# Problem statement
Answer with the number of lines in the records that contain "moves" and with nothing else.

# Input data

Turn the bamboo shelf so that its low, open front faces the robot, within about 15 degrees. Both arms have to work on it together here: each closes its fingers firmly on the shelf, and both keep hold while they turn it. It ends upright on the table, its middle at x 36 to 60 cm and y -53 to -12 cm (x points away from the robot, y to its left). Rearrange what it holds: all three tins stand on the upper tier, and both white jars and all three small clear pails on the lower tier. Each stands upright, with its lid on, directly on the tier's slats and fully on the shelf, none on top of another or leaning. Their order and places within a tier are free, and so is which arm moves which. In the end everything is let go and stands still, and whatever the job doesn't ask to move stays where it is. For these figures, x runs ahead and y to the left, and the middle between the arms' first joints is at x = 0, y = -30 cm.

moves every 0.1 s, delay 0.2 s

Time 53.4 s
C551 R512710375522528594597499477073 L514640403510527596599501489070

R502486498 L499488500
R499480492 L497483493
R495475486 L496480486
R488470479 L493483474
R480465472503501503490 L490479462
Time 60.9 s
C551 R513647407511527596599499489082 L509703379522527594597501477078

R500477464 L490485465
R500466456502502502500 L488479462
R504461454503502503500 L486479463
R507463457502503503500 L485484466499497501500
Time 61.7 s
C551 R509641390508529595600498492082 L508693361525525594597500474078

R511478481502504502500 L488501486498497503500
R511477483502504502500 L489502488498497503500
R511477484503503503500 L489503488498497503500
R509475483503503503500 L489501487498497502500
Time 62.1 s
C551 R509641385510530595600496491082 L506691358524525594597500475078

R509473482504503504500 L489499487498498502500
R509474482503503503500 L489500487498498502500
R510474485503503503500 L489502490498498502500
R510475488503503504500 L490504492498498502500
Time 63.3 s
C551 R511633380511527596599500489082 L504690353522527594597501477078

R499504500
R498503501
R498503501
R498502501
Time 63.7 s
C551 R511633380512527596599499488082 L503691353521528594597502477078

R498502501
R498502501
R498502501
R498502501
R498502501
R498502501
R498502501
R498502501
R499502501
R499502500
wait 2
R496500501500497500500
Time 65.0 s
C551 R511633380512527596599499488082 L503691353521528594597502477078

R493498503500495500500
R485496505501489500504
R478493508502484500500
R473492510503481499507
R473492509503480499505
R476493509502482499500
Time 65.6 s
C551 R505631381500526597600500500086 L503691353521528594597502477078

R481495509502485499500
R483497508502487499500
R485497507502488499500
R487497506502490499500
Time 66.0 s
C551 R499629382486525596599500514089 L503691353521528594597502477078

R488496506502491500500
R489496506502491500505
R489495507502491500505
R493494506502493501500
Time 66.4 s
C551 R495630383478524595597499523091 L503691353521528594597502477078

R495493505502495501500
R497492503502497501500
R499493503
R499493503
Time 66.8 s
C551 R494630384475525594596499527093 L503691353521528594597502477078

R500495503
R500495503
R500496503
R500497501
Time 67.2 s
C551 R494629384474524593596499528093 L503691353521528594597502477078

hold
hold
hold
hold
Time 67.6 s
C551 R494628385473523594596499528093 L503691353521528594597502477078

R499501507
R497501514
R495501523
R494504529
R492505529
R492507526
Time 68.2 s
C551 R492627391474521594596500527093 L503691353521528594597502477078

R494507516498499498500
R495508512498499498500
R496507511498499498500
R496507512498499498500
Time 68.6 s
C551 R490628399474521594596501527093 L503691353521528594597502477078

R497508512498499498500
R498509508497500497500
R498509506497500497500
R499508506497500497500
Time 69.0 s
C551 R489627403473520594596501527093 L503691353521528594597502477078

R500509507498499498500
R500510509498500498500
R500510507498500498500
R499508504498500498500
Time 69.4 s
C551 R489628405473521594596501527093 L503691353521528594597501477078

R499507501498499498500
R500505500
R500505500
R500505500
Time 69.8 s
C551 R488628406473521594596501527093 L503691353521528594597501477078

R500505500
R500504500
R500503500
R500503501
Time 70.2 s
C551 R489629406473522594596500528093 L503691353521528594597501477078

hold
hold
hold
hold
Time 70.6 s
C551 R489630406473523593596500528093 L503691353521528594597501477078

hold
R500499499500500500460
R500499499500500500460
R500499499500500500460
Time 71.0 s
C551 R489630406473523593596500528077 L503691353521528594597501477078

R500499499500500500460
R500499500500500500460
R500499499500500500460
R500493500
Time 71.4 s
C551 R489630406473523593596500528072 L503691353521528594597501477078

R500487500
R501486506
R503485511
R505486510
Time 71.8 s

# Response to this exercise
2